Don’t get mad, get creative

Dealing with anti-vaxxers – the Jewish way

Screenwriter Michal Schick became so annoyed at pandemic-related Holocaust comparisons that she wrote a parody song.

Photo: YouTube screenshot
Photo: YouTube screenshot

NEW YORK screenwriter Michal Schick became so annoyed hearing all the pandemic-related Holocaust comparisons that she decided to do something about it. 

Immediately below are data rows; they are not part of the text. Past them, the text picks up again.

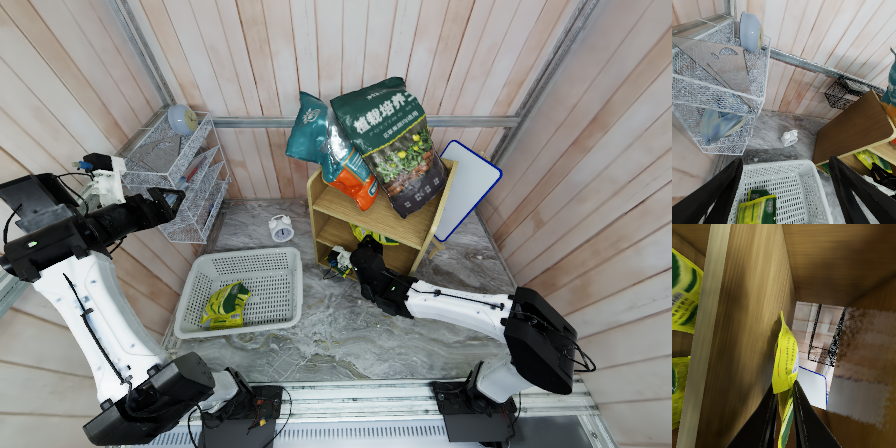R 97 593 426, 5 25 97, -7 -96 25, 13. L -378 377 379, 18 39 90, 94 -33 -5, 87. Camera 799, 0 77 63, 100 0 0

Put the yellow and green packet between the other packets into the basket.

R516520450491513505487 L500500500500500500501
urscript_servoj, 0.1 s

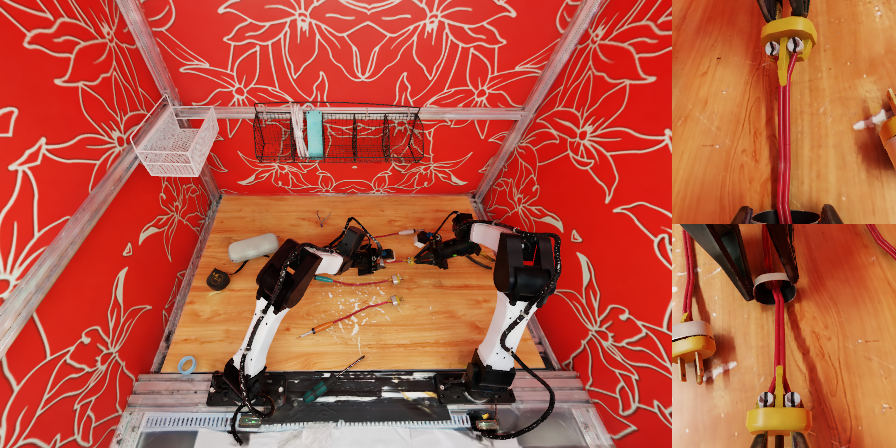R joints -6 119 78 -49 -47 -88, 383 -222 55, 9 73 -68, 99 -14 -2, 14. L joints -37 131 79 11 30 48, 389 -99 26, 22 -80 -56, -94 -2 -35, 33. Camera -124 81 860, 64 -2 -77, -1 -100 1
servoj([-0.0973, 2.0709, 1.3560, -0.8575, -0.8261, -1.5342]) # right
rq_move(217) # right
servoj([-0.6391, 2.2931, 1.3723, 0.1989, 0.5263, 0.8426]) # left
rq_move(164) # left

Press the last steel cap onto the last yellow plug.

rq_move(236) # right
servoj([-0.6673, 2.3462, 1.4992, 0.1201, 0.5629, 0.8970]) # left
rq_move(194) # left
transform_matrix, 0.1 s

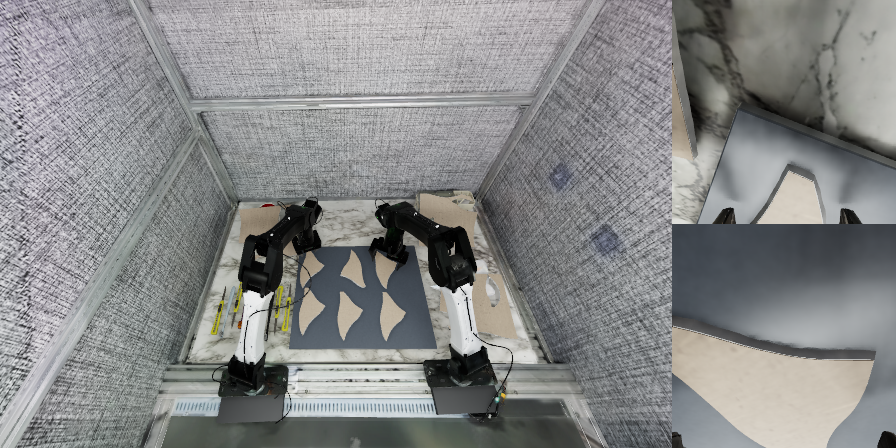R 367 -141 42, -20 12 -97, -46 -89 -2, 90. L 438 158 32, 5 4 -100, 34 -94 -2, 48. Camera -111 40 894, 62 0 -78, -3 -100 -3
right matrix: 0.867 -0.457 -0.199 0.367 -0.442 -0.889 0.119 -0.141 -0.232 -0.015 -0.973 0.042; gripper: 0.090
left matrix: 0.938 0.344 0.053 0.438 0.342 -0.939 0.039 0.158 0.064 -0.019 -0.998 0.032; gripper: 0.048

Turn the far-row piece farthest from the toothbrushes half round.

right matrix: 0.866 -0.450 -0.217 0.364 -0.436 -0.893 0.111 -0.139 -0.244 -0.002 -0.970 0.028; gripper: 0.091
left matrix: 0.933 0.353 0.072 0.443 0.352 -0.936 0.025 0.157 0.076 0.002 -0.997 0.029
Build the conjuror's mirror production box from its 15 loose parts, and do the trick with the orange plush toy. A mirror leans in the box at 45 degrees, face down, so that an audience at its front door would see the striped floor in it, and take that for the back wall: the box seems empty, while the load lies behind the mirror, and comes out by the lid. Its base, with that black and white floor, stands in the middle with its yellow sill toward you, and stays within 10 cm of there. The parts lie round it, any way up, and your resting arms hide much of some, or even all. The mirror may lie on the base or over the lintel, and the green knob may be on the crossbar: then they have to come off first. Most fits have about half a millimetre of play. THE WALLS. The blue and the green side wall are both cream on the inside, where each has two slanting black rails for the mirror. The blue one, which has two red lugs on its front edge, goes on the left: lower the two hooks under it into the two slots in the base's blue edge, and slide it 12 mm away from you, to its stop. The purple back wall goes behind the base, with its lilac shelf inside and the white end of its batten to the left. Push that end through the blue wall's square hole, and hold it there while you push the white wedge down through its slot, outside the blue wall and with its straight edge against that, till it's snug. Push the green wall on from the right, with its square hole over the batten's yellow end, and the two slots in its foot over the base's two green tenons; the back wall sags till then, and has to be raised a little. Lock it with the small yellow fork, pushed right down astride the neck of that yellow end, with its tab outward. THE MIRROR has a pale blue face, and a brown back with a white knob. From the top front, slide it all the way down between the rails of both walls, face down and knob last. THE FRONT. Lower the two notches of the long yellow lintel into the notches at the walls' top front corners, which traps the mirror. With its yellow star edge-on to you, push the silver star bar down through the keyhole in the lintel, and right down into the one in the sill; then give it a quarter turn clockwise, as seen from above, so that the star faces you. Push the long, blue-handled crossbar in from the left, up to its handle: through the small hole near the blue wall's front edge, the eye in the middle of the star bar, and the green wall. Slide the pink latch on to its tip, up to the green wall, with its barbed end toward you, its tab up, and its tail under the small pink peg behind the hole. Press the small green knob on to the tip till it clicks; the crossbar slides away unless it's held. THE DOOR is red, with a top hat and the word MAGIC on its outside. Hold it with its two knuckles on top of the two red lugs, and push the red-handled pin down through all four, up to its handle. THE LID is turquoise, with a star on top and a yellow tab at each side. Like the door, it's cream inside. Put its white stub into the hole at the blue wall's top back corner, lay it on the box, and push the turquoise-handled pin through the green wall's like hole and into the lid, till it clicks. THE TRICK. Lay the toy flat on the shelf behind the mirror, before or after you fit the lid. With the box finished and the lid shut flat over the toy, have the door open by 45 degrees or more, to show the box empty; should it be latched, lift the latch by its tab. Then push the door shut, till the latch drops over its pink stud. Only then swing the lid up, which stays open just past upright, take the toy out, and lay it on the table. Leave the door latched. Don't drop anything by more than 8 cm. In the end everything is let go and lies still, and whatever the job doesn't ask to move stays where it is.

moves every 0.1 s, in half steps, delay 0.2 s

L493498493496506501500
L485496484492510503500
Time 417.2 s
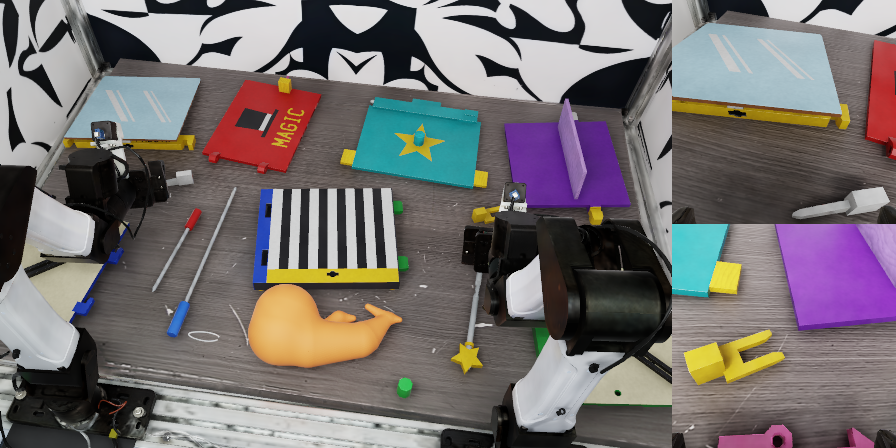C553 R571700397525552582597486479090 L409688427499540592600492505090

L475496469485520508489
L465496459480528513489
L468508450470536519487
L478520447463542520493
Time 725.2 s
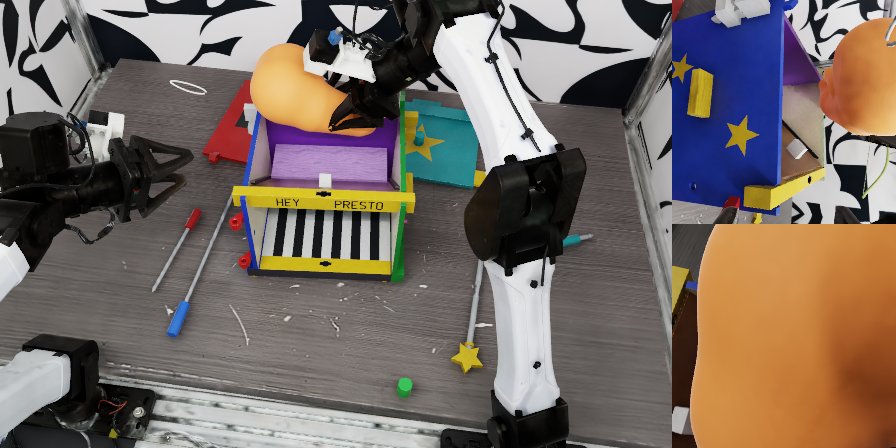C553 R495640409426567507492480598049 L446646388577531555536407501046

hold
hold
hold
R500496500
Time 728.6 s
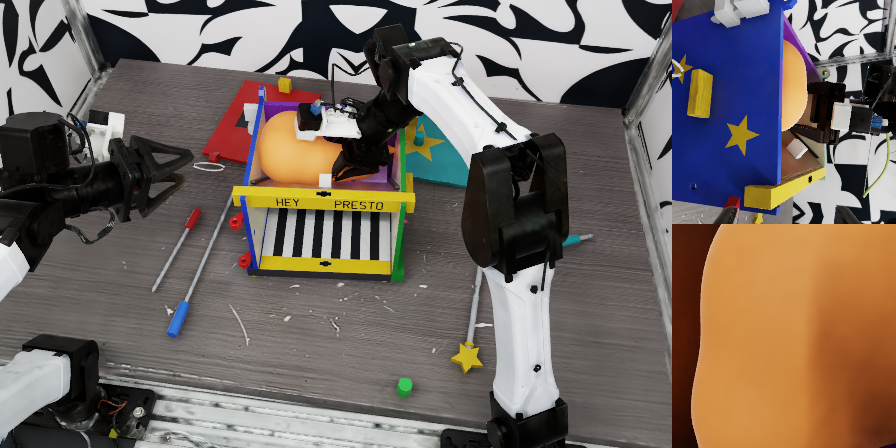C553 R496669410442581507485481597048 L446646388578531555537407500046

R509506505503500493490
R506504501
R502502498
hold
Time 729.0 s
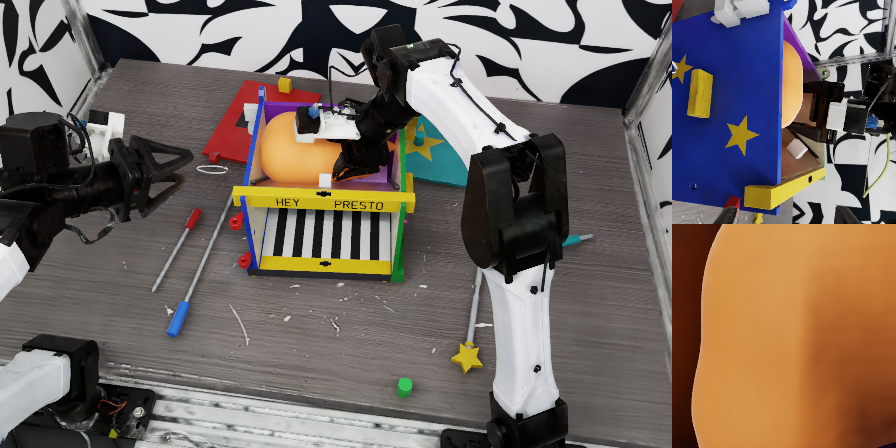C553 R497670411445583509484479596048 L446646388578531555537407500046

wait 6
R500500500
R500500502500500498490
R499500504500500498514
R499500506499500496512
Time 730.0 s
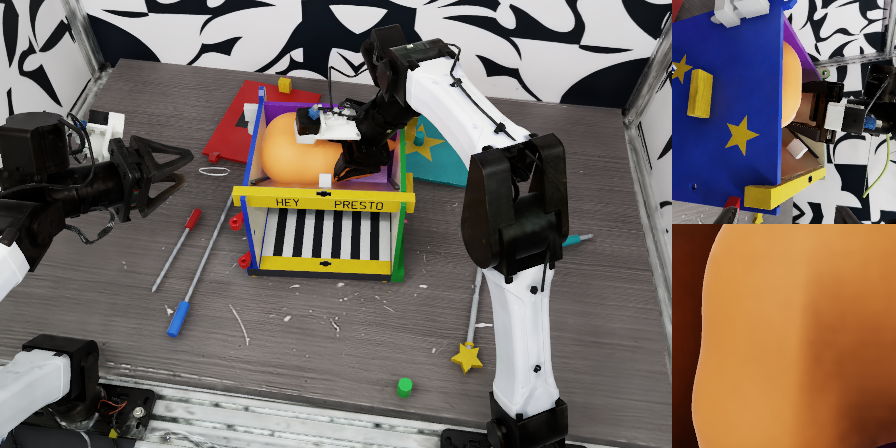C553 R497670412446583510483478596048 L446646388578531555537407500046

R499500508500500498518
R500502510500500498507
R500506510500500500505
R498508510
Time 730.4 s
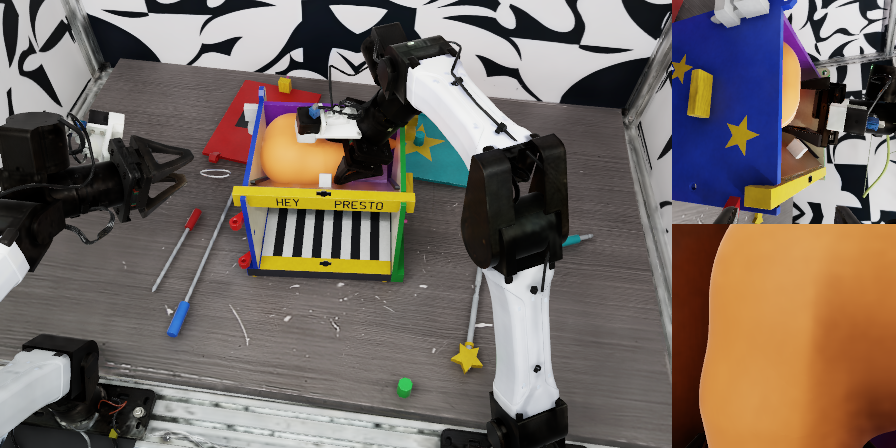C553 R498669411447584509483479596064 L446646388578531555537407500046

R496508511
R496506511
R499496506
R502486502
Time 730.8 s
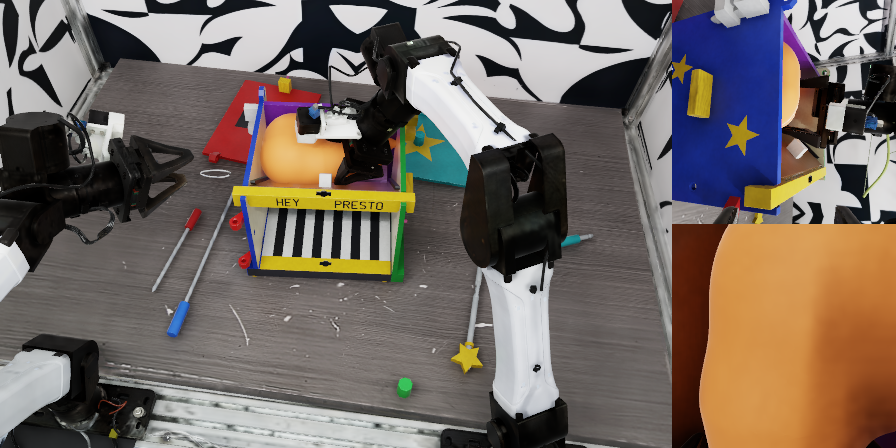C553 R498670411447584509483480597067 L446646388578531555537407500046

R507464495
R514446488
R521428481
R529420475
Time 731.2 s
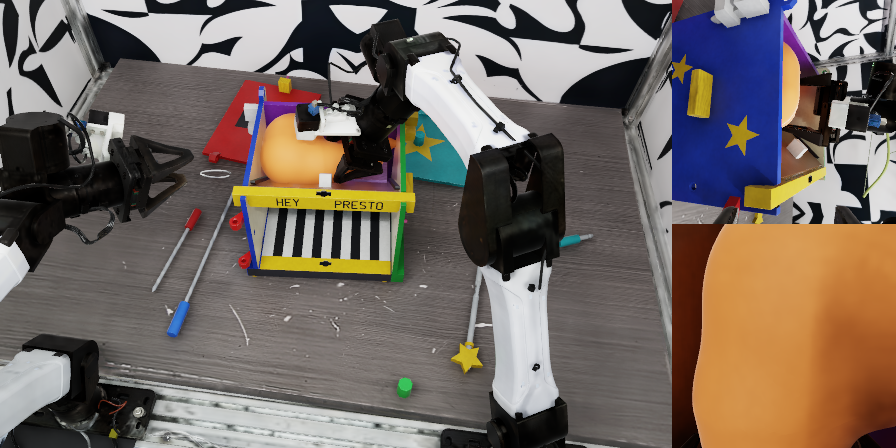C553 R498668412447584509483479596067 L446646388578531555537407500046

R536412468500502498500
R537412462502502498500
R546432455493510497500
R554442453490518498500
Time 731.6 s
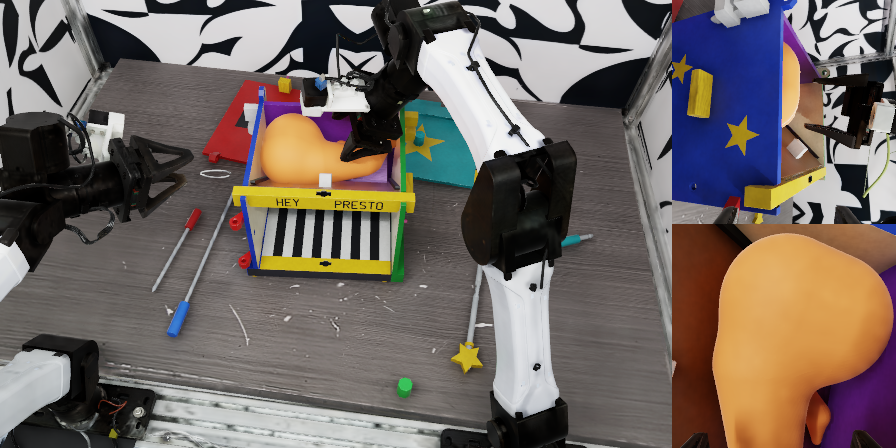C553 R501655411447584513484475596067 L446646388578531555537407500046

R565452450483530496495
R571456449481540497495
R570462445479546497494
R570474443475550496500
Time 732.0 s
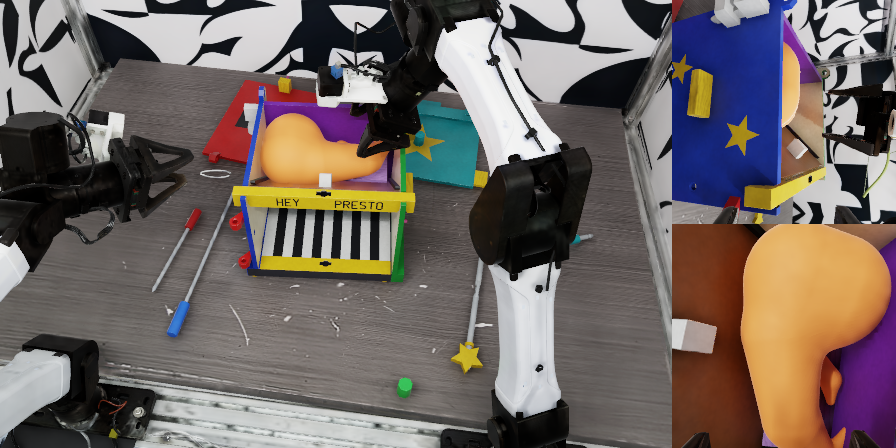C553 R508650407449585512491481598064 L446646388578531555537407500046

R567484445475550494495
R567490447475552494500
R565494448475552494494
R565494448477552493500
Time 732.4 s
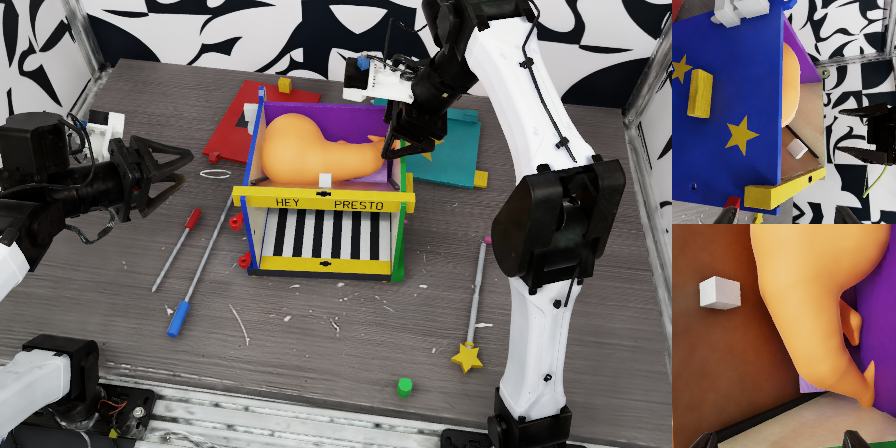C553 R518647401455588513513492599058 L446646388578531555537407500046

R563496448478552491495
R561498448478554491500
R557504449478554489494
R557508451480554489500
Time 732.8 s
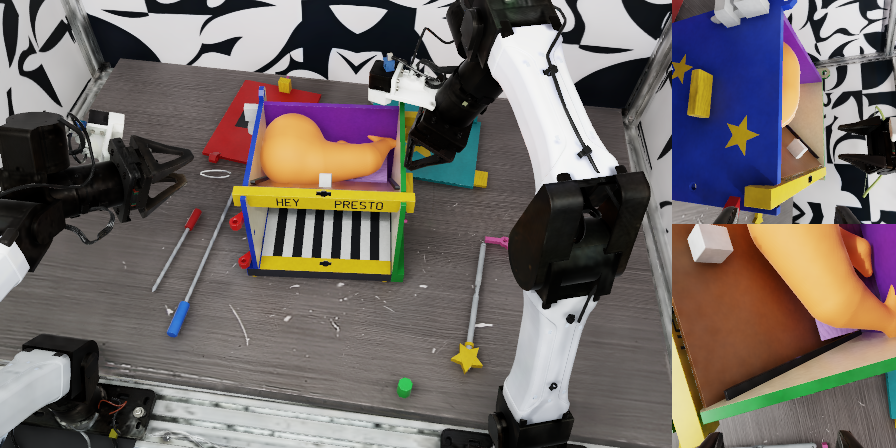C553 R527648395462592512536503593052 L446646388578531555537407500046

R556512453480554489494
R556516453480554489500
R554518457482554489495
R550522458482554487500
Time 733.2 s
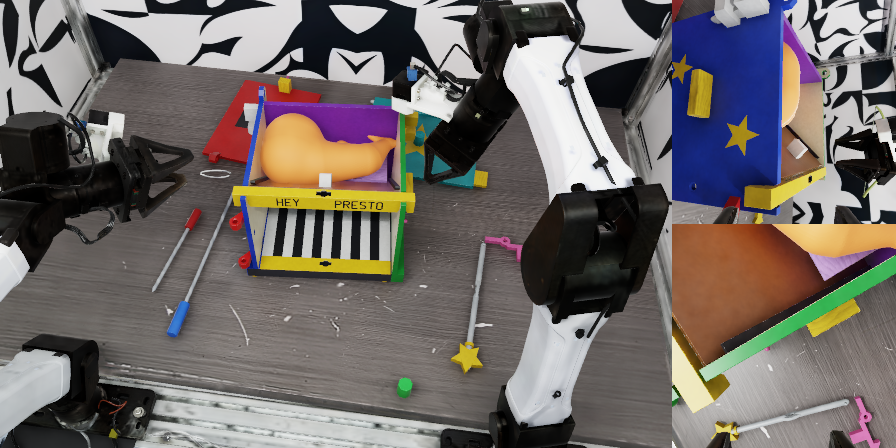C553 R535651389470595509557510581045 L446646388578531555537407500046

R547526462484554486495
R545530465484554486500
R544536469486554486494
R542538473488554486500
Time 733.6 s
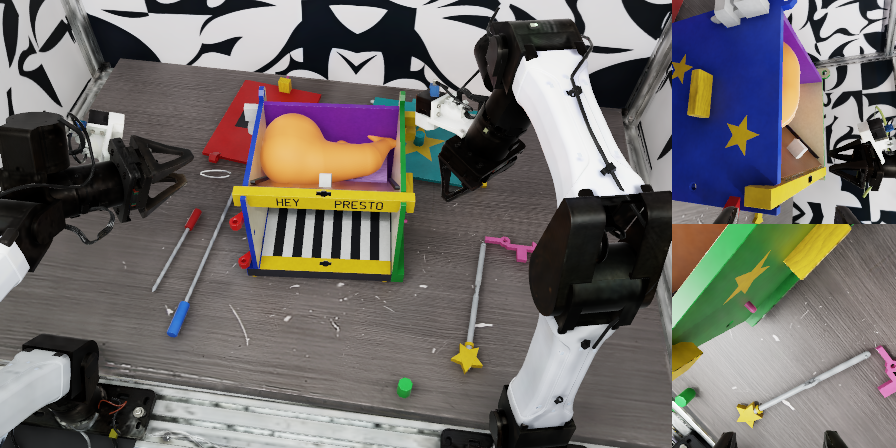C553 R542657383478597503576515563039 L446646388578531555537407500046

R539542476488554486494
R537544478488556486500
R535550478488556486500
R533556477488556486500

She scribbled down some lyrics and reached out to her friend Avishai Weinberger to ask if he knew anyone who played the ukulele. 

“It’s a more fun way to process it than just to be screaming in your head all the time,” she said. 

The result of their collaboration is The Anti-Vaxxer’s Lament, a two-minute song that pillories Holocaust comparisons in the COVID-19 era. 

In a video posted earlier this month, Weinberger’s mother, children’s musician Naomi Weinberger, strums the tune as he sings Schick’s words, written from the perspective of someone who rejects vaccines. 

“My life is like the Holocaust. I say this with great pride,” one verse goes. “’Cause public health and safety are the same as genocide.” 

Another line says, “Nazis had a problem with the Jewish folks existing, but ghetto life was nothing to the stuff that I’m resisting!” 

“There’s something to be said, I think, for if you’re really angry, turning it into something where you get to be calm about it and someone else gets to be upset,” said Weinberger. 

The song is a deeply Jewish response to a disturbing trend, he added. 

“When Jews have to deal with people who put them down, in whatever form it is, there’s a long tradition of dealing with it via humour,” he said.